Solvent Vapor Annealing for Controlled Pore Expansion of Block Copolymer-Assembled Inorganic Mesoporous Films

[Image: see text] Mesoporous inorganic thin films are promising materials architectures for a variety of high-value applications, ranging from optical coatings and purification membranes to sensing and energy storage devices. Having precise control over the structural parameters of the porous network is crucial for broadening their applicability. To this end, the use of block copolymers (BCP) as sacrificial structure-directing agents via micelle coassembly is a particularly attractive route, since the resultant pore size is directly related to scaling laws for the radius of gyration of the pore-forming macromolecule.

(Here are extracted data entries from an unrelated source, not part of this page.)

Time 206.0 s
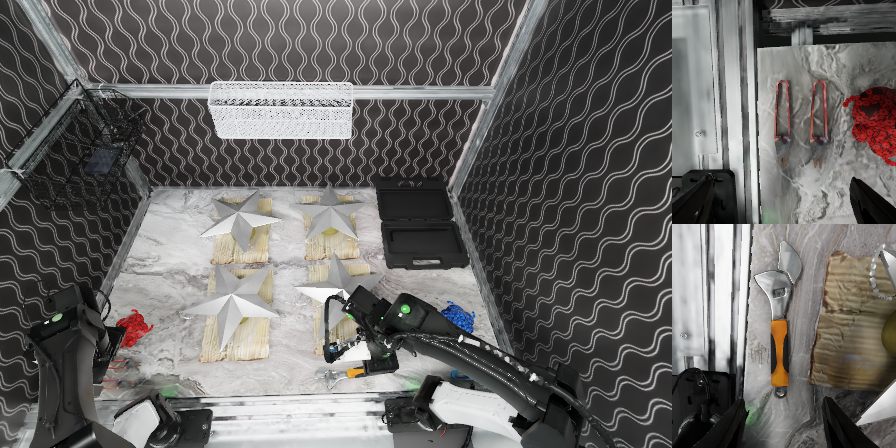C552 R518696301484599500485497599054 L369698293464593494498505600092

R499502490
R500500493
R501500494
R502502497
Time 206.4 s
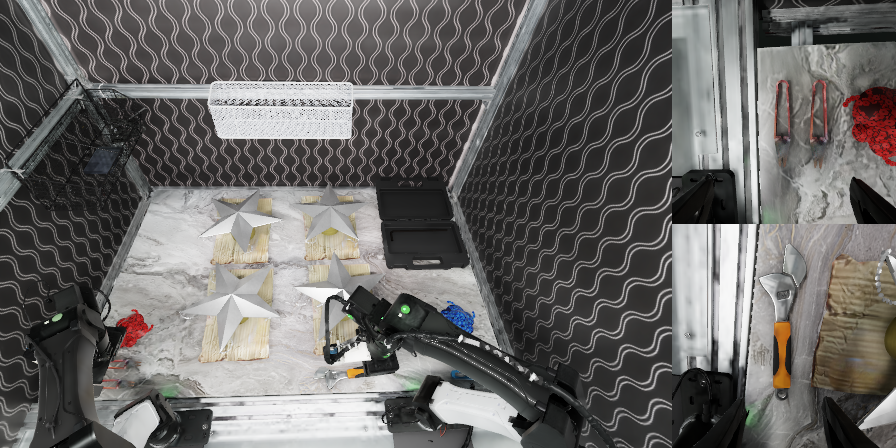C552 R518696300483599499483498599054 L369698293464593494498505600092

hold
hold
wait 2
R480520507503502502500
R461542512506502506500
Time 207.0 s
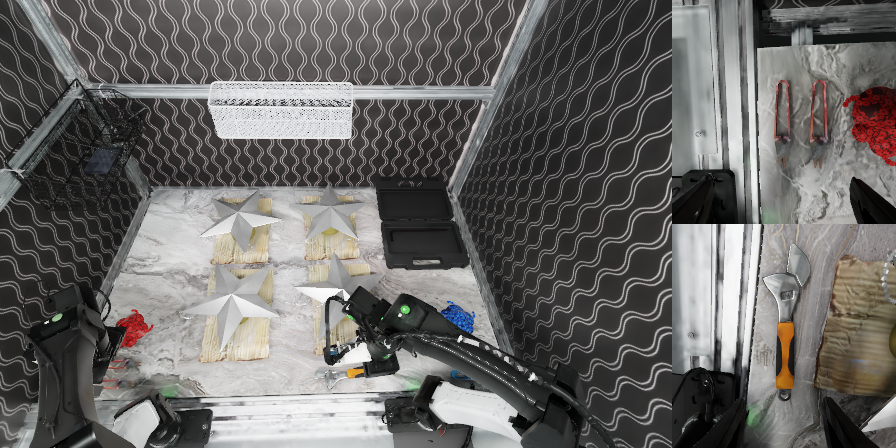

However, tailoring the molecular weight of the BCP via bespoke synthesis is an elaborate process that requires precise control over highly sensitive reactions conditions. Alternative methods have emerged, based on supramolecular assembly or the addition of different swelling agents. Nevertheleses, to date, these present a negative impact on the structural order and pore size dispersity of the final inorganic mesoporous films. In this work, we propose a novel and effective method for control over pore size, porosity, and structural order, which relies on a synergistic combination of BCP selective swelling via solvent vapor annealing (SVA) and locking of the structure by condensation of the inorganic sol–gel precursors. The results obtained in this work for TiO(2) establish SVA as a new, straightforward, simple, and powerful route for the fabrication of mesoporous thin-film materials with controllable structural characteristics.